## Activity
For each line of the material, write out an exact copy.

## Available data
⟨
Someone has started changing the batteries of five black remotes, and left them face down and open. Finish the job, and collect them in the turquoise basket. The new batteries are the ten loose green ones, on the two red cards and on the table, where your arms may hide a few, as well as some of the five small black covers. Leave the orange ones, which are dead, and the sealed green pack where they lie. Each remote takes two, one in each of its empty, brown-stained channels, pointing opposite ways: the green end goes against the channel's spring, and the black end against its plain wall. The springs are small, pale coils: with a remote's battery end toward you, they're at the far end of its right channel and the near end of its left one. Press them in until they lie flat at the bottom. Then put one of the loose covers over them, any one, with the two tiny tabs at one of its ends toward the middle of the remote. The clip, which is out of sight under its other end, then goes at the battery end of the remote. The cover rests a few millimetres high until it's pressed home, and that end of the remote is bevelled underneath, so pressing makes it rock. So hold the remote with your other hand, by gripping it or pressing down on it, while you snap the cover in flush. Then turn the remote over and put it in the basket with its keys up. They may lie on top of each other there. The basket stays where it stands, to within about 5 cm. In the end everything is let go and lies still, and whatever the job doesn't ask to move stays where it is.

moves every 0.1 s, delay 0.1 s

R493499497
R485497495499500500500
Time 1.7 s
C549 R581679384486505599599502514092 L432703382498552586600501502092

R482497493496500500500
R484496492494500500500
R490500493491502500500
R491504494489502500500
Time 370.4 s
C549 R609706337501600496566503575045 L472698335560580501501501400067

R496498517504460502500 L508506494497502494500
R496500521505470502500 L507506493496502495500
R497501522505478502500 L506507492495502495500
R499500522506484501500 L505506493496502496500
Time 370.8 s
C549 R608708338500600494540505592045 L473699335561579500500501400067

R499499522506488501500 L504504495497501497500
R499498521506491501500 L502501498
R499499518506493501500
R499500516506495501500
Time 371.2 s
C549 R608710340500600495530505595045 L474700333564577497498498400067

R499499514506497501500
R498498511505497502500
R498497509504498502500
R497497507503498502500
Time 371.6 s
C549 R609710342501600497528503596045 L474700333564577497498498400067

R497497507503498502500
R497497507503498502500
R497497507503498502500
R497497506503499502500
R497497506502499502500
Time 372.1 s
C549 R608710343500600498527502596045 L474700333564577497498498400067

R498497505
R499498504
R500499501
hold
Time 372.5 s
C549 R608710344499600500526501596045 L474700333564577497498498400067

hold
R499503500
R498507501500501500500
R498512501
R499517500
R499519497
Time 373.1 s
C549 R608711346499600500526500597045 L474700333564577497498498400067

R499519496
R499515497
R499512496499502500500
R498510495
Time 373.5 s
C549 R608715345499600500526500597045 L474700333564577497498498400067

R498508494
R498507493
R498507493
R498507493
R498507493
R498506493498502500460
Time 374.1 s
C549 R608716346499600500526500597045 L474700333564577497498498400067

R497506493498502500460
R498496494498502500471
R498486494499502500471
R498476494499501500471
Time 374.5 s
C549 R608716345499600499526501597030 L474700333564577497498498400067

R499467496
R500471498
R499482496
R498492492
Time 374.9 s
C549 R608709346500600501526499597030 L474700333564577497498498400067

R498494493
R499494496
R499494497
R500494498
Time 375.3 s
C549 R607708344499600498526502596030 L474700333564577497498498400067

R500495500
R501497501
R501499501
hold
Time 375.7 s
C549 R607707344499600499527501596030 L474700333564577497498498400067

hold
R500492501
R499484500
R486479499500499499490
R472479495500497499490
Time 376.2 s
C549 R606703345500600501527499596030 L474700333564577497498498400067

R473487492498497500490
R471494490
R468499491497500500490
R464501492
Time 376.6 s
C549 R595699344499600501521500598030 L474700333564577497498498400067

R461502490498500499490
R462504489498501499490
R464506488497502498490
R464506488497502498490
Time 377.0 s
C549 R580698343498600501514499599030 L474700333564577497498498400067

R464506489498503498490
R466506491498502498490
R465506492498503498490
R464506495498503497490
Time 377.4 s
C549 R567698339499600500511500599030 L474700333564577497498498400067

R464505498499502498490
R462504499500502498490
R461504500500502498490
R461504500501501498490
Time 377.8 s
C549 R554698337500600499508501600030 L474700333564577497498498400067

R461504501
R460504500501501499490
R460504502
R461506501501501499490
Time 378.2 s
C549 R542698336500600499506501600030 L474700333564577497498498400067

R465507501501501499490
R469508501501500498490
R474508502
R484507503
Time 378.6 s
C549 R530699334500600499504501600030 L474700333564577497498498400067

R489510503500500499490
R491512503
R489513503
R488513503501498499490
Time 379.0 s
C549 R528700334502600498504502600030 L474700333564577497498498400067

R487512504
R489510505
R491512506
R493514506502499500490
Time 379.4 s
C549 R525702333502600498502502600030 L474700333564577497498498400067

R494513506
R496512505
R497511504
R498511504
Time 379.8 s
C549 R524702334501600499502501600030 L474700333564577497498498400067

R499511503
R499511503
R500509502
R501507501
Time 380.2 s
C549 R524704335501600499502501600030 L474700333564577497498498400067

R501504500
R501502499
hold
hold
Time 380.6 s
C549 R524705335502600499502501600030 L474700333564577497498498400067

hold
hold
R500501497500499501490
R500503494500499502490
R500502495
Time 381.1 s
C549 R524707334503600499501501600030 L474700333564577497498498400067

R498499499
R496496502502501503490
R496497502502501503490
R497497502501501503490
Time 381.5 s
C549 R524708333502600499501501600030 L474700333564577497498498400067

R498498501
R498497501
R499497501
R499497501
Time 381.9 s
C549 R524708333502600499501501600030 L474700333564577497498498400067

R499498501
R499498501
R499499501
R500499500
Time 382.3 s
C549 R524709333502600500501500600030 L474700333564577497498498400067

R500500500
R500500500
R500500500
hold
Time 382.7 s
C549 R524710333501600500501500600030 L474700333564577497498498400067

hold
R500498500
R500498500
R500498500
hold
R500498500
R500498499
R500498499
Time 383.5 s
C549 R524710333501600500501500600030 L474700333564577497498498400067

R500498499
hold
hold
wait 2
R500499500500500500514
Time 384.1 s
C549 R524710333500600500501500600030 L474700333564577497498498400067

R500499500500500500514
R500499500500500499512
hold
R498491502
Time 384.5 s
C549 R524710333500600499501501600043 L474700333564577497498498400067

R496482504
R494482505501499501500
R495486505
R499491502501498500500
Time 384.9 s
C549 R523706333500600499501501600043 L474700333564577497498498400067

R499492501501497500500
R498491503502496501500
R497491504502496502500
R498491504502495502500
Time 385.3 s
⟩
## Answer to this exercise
Someone has started changing the batteries of five black remotes, and left them face down and open. Finish the job, and collect them in the turquoise basket. The new batteries are the ten loose green ones, on the two red cards and on the table, where your arms may hide a few, as well as some of the five small black covers. Leave the orange ones, which are dead, and the sealed green pack where they lie. Each remote takes two, one in each of its empty, brown-stained channels, pointing opposite ways: the green end goes against the channel's spring, and the black end against its plain wall. The springs are small, pale coils: with a remote's battery end toward you, they're at the far end of its right channel and the near end of its left one. Press them in until they lie flat at the bottom. Then put one of the loose covers over them, any one, with the two tiny tabs at one of its ends toward the middle of the remote. The clip, which is out of sight under its other end, then goes at the battery end of the remote. The cover rests a few millimetres high until it's pressed home, and that end of the remote is bevelled underneath, so pressing makes it rock. So hold the remote with your other hand, by gripping it or pressing down on it, while you snap the cover in flush. Then turn the remote over and put it in the basket with its keys up. They may lie on top of each other there. The basket stays where it stands, to within about 5 cm. In the end everything is let go and lies still, and whatever the job doesn't ask to move stays where it is.

moves every 0.1 s, delay 0.1 s

R493499497
R485497495499500500500
Time 1.7 s
C549 R581679384486505599599502514092 L432703382498552586600501502092

R482497493496500500500
R484496492494500500500
R490500493491502500500
R491504494489502500500
Time 370.4 s
C549 R609706337501600496566503575045 L472698335560580501501501400067

R496498517504460502500 L508506494497502494500
R496500521505470502500 L507506493496502495500
R497501522505478502500 L506507492495502495500
R499500522506484501500 L505506493496502496500
Time 370.8 s
C549 R608708338500600494540505592045 L473699335561579500500501400067

R499499522506488501500 L504504495497501497500
R499498521506491501500 L502501498
R499499518506493501500
R499500516506495501500
Time 371.2 s
C549 R608710340500600495530505595045 L474700333564577497498498400067

R499499514506497501500
R498498511505497502500
R498497509504498502500
R497497507503498502500
Time 371.6 s
C549 R609710342501600497528503596045 L474700333564577497498498400067

R497497507503498502500
R497497507503498502500
R497497507503498502500
R497497506503499502500
R497497506502499502500
Time 372.1 s
C549 R608710343500600498527502596045 L474700333564577497498498400067

R498497505
R499498504
R500499501
hold
Time 372.5 s
C549 R608710344499600500526501596045 L474700333564577497498498400067

hold
R499503500
R498507501500501500500
R498512501
R499517500
R499519497
Time 373.1 s
C549 R608711346499600500526500597045 L474700333564577497498498400067

R499519496
R499515497
R499512496499502500500
R498510495
Time 373.5 s
C549 R608715345499600500526500597045 L474700333564577497498498400067

R498508494
R498507493
R498507493
R498507493
R498507493
R498506493498502500460
Time 374.1 s
C549 R608716346499600500526500597045 L474700333564577497498498400067

R497506493498502500460
R498496494498502500471
R498486494499502500471
R498476494499501500471
Time 374.5 s
C549 R608716345499600499526501597030 L474700333564577497498498400067

R499467496
R500471498
R499482496
R498492492
Time 374.9 s
C549 R608709346500600501526499597030 L474700333564577497498498400067

R498494493
R499494496
R499494497
R500494498
Time 375.3 s
C549 R607708344499600498526502596030 L474700333564577497498498400067

R500495500
R501497501
R501499501
hold
Time 375.7 s
C549 R607707344499600499527501596030 L474700333564577497498498400067

hold
R500492501
R499484500
R486479499500499499490
R472479495500497499490
Time 376.2 s
C549 R606703345500600501527499596030 L474700333564577497498498400067

R473487492498497500490
R471494490
R468499491497500500490
R464501492
Time 376.6 s
C549 R595699344499600501521500598030 L474700333564577497498498400067

R461502490498500499490
R462504489498501499490
R464506488497502498490
R464506488497502498490
Time 377.0 s
C549 R580698343498600501514499599030 L474700333564577497498498400067

R464506489498503498490
R466506491498502498490
R465506492498503498490
R464506495498503497490
Time 377.4 s
C549 R567698339499600500511500599030 L474700333564577497498498400067

R464505498499502498490
R462504499500502498490
R461504500500502498490
R461504500501501498490
Time 377.8 s
C549 R554698337500600499508501600030 L474700333564577497498498400067

R461504501
R460504500501501499490
R460504502
R461506501501501499490
Time 378.2 s
C549 R542698336500600499506501600030 L474700333564577497498498400067

R465507501501501499490
R469508501501500498490
R474508502
R484507503
Time 378.6 s
C549 R530699334500600499504501600030 L474700333564577497498498400067

R489510503500500499490
R491512503
R489513503
R488513503501498499490
Time 379.0 s
C549 R528700334502600498504502600030 L474700333564577497498498400067

R487512504
R489510505
R491512506
R493514506502499500490
Time 379.4 s
C549 R525702333502600498502502600030 L474700333564577497498498400067

R494513506
R496512505
R497511504
R498511504
Time 379.8 s
C549 R524702334501600499502501600030 L474700333564577497498498400067

R499511503
R499511503
R500509502
R501507501
Time 380.2 s
C549 R524704335501600499502501600030 L474700333564577497498498400067

R501504500
R501502499
hold
hold
Time 380.6 s
C549 R524705335502600499502501600030 L474700333564577497498498400067

hold
hold
R500501497500499501490
R500503494500499502490
R500502495
Time 381.1 s
C549 R524707334503600499501501600030 L474700333564577497498498400067

R498499499
R496496502502501503490
R496497502502501503490
R497497502501501503490
Time 381.5 s
C549 R524708333502600499501501600030 L474700333564577497498498400067

R498498501
R498497501
R499497501
R499497501
Time 381.9 s
C549 R524708333502600499501501600030 L474700333564577497498498400067

R499498501
R499498501
R499499501
R500499500
Time 382.3 s
C549 R524709333502600500501500600030 L474700333564577497498498400067

R500500500
R500500500
R500500500
hold
Time 382.7 s
C549 R524710333501600500501500600030 L474700333564577497498498400067

hold
R500498500
R500498500
R500498500
hold
R500498500
R500498499
R500498499
Time 383.5 s
C549 R524710333501600500501500600030 L474700333564577497498498400067

R500498499
hold
hold
wait 2
R500499500500500500514
Time 384.1 s
C549 R524710333500600500501500600030 L474700333564577497498498400067

R500499500500500500514
R500499500500500499512
hold
R498491502
Time 384.5 s
C549 R524710333500600499501501600043 L474700333564577497498498400067

R496482504
R494482505501499501500
R495486505
R499491502501498500500
Time 384.9 s
C549 R523706333500600499501501600043 L474700333564577497498498400067

R499492501501497500500
R498491503502496501500
R497491504502496502500
R498491504502495502500
Time 385.3 s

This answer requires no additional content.